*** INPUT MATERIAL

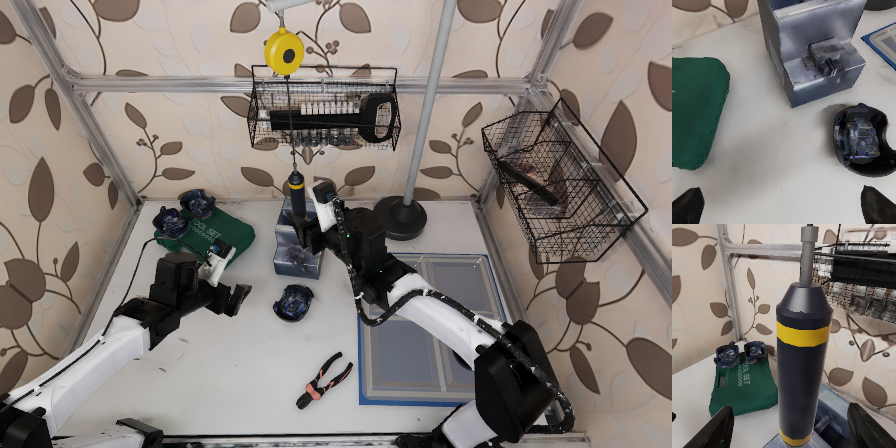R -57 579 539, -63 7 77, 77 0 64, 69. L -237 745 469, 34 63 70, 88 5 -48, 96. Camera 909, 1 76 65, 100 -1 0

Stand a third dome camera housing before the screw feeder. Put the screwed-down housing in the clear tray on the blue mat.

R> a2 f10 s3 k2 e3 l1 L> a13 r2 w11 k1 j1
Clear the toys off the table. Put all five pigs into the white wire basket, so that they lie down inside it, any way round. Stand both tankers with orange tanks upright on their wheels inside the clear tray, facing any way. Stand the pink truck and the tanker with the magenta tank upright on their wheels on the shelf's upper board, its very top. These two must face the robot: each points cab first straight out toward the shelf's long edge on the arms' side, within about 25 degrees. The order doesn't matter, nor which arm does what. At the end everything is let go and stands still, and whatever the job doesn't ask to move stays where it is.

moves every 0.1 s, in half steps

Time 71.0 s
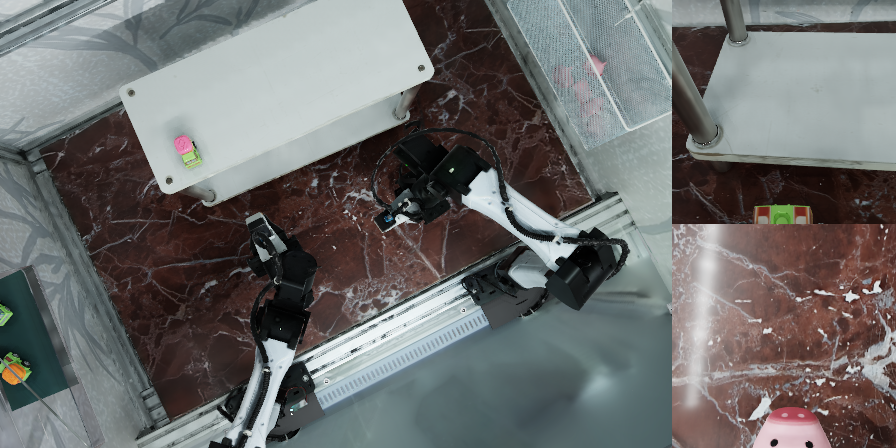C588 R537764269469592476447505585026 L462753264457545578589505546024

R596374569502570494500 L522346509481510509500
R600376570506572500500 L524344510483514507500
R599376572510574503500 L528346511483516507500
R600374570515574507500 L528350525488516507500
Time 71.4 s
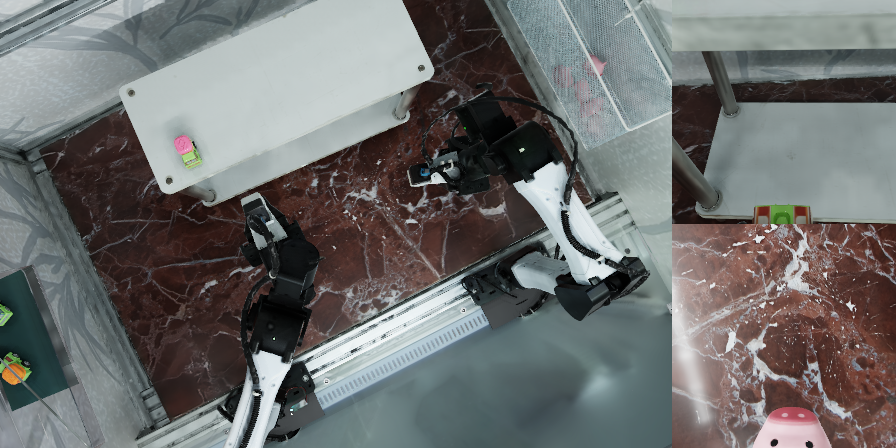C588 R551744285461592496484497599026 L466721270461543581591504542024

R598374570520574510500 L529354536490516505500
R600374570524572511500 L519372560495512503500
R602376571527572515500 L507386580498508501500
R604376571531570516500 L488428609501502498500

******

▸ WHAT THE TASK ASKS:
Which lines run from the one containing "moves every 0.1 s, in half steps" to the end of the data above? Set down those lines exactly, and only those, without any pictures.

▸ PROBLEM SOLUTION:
moves every 0.1 s, in half steps

Time 71.0 s
C588 R537764269469592476447505585026 L462753264457545578589505546024

R596374569502570494500 L522346509481510509500
R600376570506572500500 L524344510483514507500
R599376572510574503500 L528346511483516507500
R600374570515574507500 L528350525488516507500
Time 71.4 s
C588 R551744285461592496484497599026 L466721270461543581591504542024

R598374570520574510500 L529354536490516505500
R600374570524572511500 L519372560495512503500
R602376571527572515500 L507386580498508501500
R604376571531570516500 L488428609501502498500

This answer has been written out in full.